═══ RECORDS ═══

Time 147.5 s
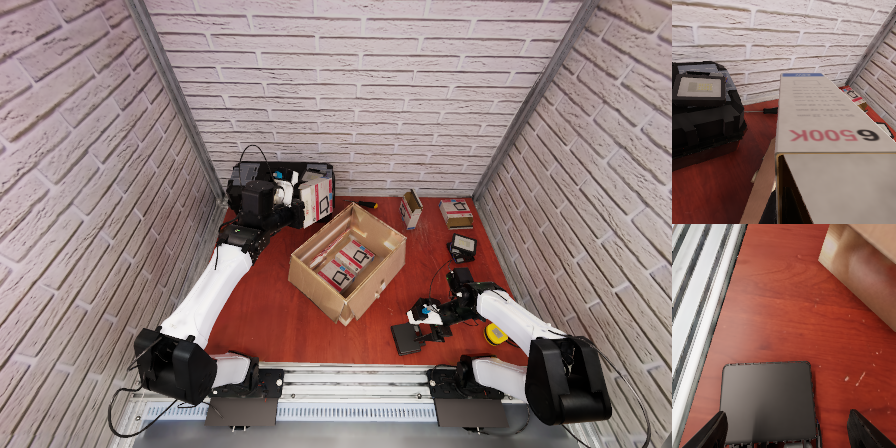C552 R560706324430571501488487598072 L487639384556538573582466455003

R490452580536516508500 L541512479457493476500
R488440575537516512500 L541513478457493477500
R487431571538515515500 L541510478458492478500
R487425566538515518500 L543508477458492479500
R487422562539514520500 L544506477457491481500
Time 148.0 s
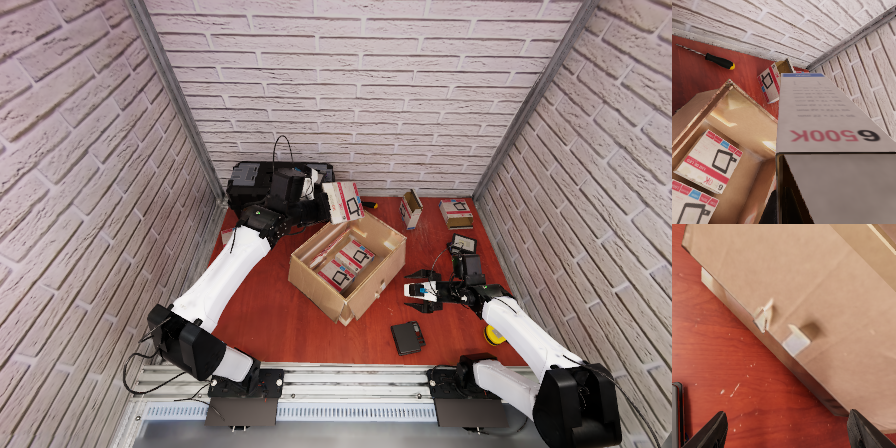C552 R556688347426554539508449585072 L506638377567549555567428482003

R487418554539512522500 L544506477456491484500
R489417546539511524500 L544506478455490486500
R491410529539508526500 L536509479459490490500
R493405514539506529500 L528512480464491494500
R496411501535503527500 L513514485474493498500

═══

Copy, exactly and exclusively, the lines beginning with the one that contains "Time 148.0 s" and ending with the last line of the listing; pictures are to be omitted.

Time 148.0 s
C552 R556688347426554539508449585072 L506638377567549555567428482003

R487418554539512522500 L544506477456491484500
R489417546539511524500 L544506478455490486500
R491410529539508526500 L536509479459490490500
R493405514539506529500 L528512480464491494500
R496411501535503527500 L513514485474493498500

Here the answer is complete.